Misión Verdad
- Website type: News website
- Available in: Spanish
- Headquarters: {{{location_country}}}
- Website: misionverdad.com
- Launched: 2012/2013

= Misión Verdad =

Venezuelan news website

Misión Verdad (lit. 'Mission Truth') is a Venezuelan government-aligned news and opinion website.

==History and management==
Misión Verdad was founded between 2012 and 2013. It is directed by Venezuelan journalist Gustavo Borges Revilla. The outlet's source of funding is unknown, and it has opaque ownership. In 2019, editor-in-chief William Serafino stated Misión Verdad was independent and funded through donations.

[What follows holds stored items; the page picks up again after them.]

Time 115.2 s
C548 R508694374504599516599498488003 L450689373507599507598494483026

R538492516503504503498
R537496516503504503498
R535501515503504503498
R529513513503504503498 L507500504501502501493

According to a 2024 DFRLab report, Jorge Arreaza, Nicolás Maduro's former Minister of Foreign Affairs, is close to Misión Verdad's editorial team.

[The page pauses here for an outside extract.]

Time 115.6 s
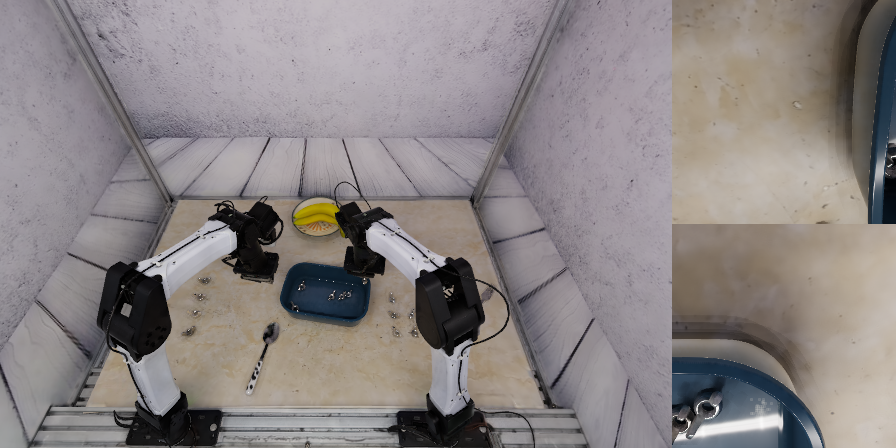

In 2015, 2016 and 2019, Misión Verdad received the National Journalism Prize awarded by Venezuela's Ministry of Communication and Information.

==Content==
Misión Verdad's content has been described as ideologically Chavista and Venezuelan government propaganda. Part of the website is dedicated to contradicting independent media narratives. Amnesty International described it in 2022 as one of the outlets that most frequently carried out stigmatization against Venezuelans who would later be detained by security forces, alongside Con El Mazo Dando and Lechuguinos.

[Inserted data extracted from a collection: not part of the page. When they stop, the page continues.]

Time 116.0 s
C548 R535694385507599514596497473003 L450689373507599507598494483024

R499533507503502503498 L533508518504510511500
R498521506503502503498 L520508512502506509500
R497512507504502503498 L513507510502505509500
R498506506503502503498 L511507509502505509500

Misión Verdad frames its mission as refuting false or unjustified discourse against the Venezuelan government. Its content has been promoted by the Venezuelan government and is often cited by Venezuelan state media, as well as by international media such as Iran's HispanTV and Lebanon's Al Mayadeen. The Iran-aligned Samuel Robinson Institute think tank is affiliated with Misión Verdad.